I have following code:
public static void main(String args[]) throws UnsupportedEncodingException {
System.setProperty("file.encoding", "gbk");
String name = "こんにちわ";
String copy = new String(name.getBytes("utf-8"));
byte[] b1 = name.getBytes("utf-8");
byte[] b2 = copy.getBytes();
System.out.println("b1: " + Arrays.toString(b1));
System.out.println("b2: " + Arrays.toString(b2));
}
The console output is:
b1: [-29, -127, -109, -29, -126, -109, -29, -127, -85, -29, -127, -95, -29, -126, -113]

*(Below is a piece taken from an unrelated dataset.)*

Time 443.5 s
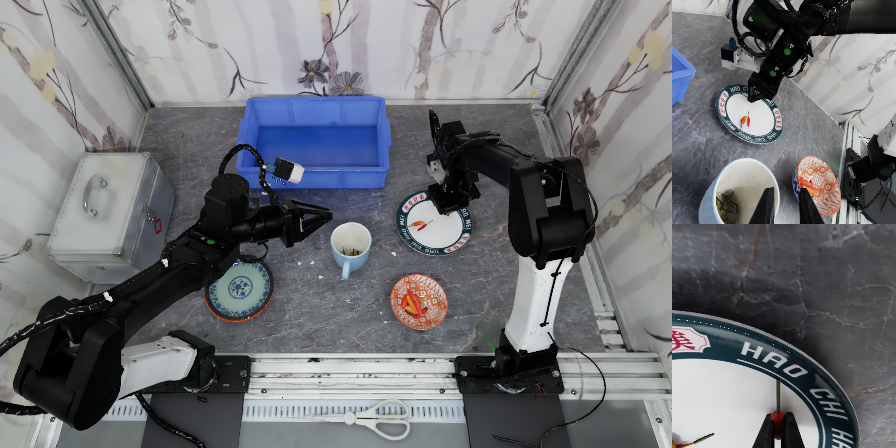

b2: [-29, -127, -109, -29, -126, -109, -29, -127, -85, -29, -127, -95, -29, -126, 63]
Note the last byte is different in the new String.
Now, if I use the input String name = "こんにち";
(just 4 Japanese Characters) instead, it changes to:
b1: [-29, -127, -109, -29, -126, -109, -29, -127, -85, -29, -127, -95]
b2: [-29, -127, -109, -29, -126, -109, -29, -127, -85, -29, -127, -95]
This time the bytes are exactly same.
I use java jdk1.6.0_45 on windows. Default charset is gbk
.
Did I meet some encoding limitations?